Potentially, of course.  There are many options when it comes to the
actual code generated by `pcase`.

> (pcase '(a b c d)
>   (`(,a ,b ,c ,d) (list a b c d)))
>
> could call (pcase--check-length EXPVAL 4 4) rather than calling consp
> four times, potentially descending into expensive predicates that are
> unnecessary.

But that presumes a C implementation of `pcase--check-length` since
(< (length X) 4) can be a very bad idea when X is a long list.

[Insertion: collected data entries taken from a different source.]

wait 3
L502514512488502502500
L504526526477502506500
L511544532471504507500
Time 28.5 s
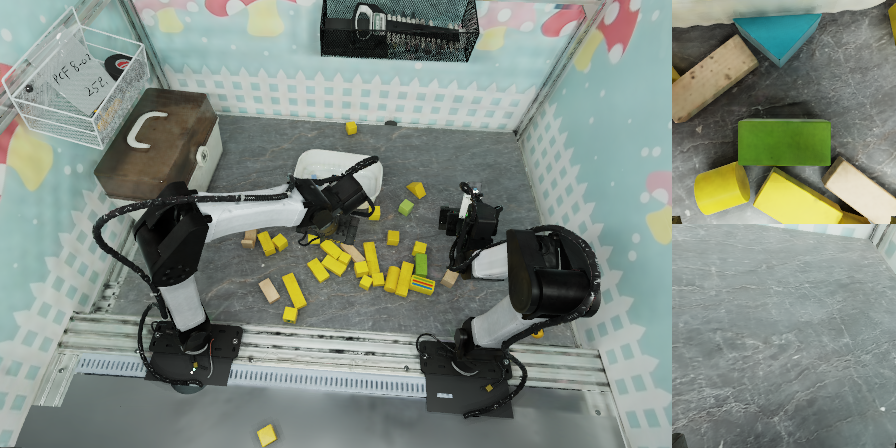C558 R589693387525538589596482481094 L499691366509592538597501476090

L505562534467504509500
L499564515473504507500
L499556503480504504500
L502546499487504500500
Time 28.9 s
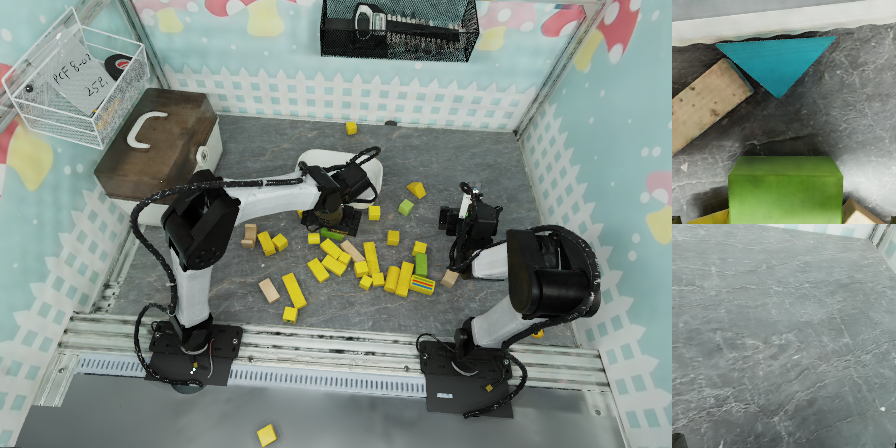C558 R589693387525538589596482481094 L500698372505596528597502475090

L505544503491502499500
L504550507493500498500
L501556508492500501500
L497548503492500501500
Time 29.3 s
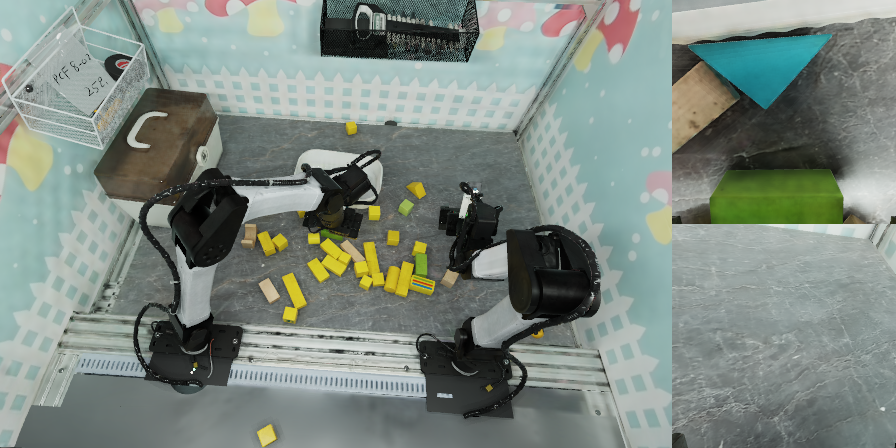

> It's strange to read quotes that yo

...?

> Again, I think that's a fundamental difference between us when it
> comes to the philosophy behind pcase.  If I understand you correctly,
> you deliberately want to limit pcase, moving away from the intuitive
> definition of it that I gave above, because there might be a situation
> in which people expect better performance than our limited
> implementation can give them. Is that correct?

[ The intuitive definition you gave doesn't work for most of the core
  patterns in `pcase` (e.g. `pred`, `app`, `let`, `guard`), so while
  it's fine as a guiding intuition, it can't be used to really define
  the intended semantics.  ]

No, the problem is not really one of performance, but rather one of
defining which variables are in scope within a branch such that a given
branch always has the same set of bindings within its scope, no matter
how the pattern was matched, which I think gives it a cleaner and
simpler semantics.

[ It is also linked to a potential problem of code size explosion,
  admittedly.  ]

> I think that's a weak reason for a strong limitation, but of course
> those are subjective questions.

I don't see what strong limitation you're referring to.  Having `name`
get the value of a surrounding `name` instead of nil seems like a very
minor issue and definitely not a "strong limitation".

> For example, I don't expect (pcase 9 ((* x x) x)) to work,

With an appropriate (pcase-defmacro * ...) you could definitely make it
work.  Not sure how useful it would be, but I'd have no problem with it:
just like `append` it doesn't impact the rest of `pcase` (and I presume
that it would come with a "predictably costly" complexity).